In Relyence, we customize our Incident Form to include the appropriate PFMEA Failure Data group of fields. We also add additional text and image fields to allow us to enter more information about our RFMEA findings. Then, we proceed to capture our RFMEA data, which includes text-based details, images to show the uncovered issue, and the new Failure Mode, Effect, and Cause data that should be added to the PFMEA. The example RFMEA finding Camera installed upside-down is logged into Relyence FRACAS as shown below:
Now, we go back to our PFMEA Worksheet to update it based on our RFMEA finding. We engage Relyence Failure Direct Connect by selecting Insert > FRACAS Failure Data from the toolbar button. We automatically see our newly added Failure Mode and associated data from Relyence FRACAS, as shown below:
This new data needs to be added to our FMEA Worksheet, so we select this line item by clicking the associated checkbox and then clicking the Add button. The failure data captured from our RFMEA study is automatically added to our PFMEA Worksheet. We can then enter any additional information as required in our FMEA.
As you can see, the Failure Direct Connect feature enables you to manage your shared FMEA and FRACAS data in an organized and efficient manner. It makes the RFMEA process easy and consistent, and provides a clear and effective way to implement RFMEA.

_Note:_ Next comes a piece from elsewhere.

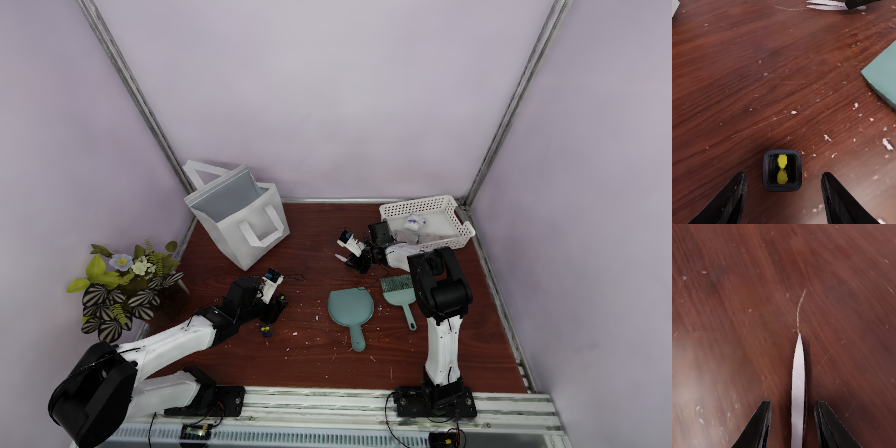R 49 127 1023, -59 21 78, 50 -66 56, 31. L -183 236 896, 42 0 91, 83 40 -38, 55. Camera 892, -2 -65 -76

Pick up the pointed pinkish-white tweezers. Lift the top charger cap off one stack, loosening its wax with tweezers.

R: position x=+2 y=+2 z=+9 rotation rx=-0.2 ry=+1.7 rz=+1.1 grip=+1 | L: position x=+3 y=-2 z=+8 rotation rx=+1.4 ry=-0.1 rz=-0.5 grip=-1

Example RFMEA: Using Relyence Failure Direct Connect to Link to FMEA Data
Failure Direct Connect also allows insight into your existing FMEA data during FRACAS data entry. You can easily review the pertinent FMEA data without the need to directly access FMEA Worksheets. This technique can be very useful if your RFMEA team is not involved with FMEA or your FMEA process. This way, they have access to the information they need for RFMEA findings without the need to delve into all the details of the full FMEA Worksheets.
We will once again consider the Failure Mode Camera not securely fastened to drone found as part of the RFMEA process. Again, we start by creating another FRACAS Incident. However, in this case we use the PFMEA Failure Data group to connect to the associated Failure Mode, Effect, and Cause data from our PFMEA. We select the appropriate Process Step, Failure Mode, Effect, and Cause data from the dropdown lists, thereby linking this finding to our existing PFMEA Worksheet information.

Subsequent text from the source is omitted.